Além do que se vê

Eu não sou esse rótulo limitado e superficial. Eu não sou o manequim que eu uso e muito menos meu grau de miopia. Sou muito mais que minha altura e meu peso na balança. Aliás, por que as pessoas se interessam apenas pelos nossos números? Quantos anos temos, quantos filhos, quanto ganhamos? Por que não se interessam em nos conhecer além daquilo que apresentamos na embalagem? Eu não me resumo a um conjunto de números, carrego na bagagem uma história só minha e que jamais será vivida outra vez.

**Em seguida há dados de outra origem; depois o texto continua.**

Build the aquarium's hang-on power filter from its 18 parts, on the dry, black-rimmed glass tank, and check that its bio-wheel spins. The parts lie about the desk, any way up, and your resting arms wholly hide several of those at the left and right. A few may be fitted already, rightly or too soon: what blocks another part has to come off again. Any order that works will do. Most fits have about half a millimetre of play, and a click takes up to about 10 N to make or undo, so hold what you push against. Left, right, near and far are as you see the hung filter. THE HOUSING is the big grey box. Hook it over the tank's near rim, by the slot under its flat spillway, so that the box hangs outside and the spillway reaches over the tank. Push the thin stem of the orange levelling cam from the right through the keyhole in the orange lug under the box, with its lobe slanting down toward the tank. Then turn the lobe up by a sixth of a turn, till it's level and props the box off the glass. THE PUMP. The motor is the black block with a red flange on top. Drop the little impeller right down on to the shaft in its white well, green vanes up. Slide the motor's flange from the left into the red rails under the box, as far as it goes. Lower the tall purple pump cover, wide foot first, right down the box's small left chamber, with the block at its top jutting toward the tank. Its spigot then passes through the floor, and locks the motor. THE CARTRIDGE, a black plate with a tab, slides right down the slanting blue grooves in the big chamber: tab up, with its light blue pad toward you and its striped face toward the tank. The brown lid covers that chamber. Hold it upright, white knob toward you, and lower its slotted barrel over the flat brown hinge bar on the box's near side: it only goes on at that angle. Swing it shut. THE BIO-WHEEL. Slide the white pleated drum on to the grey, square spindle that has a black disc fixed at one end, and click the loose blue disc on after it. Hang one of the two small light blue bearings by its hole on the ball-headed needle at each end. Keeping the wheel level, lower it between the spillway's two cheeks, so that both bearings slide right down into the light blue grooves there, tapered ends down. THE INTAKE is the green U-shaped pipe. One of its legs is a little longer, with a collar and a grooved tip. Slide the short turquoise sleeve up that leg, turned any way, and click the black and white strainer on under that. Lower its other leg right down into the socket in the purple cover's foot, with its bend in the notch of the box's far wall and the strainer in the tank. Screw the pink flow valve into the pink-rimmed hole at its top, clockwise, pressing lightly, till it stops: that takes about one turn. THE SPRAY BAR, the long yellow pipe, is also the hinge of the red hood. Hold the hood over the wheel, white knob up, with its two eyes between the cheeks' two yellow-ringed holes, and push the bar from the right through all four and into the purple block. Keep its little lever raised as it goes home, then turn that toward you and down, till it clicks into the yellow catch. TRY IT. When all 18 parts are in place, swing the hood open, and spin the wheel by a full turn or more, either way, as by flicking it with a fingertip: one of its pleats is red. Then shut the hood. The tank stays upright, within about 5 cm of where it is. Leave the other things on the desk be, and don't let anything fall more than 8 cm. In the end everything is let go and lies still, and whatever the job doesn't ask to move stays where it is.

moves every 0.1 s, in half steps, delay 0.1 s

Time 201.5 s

Eu sou muito mais que algarismos arábicos e uma aparência física. Eu sou os livros que leio, os versos que escrevo, as palavras que troquei, as cartas que guardei. Sou os sorrisos que distribuí, as lágrimas que derramei, as alegrias que vivi, as tristezas que senti. Sou meu riso fácil, meu amor por gatos, minha comida preferida. Sou minhas playlists de faxina, sou os filmes que assisto e minhas séries favoritas. Sou minhas escolhas, os meus erros e acertos, os medos que tenho, os sonhos que almejo, sou também minhas frustrações. Sou as lembranças que guardei, os amigos que cativei, sou um pouco de cada um. Sou o que escrevo, mas não escrevo tudo o que sou. Sou o que se vê, mas depende dos olhos de quem vê.

Eu sou uma porção de coisas. O acúmulo de tudo o que vivi e trago na bagagem.

[de 2010]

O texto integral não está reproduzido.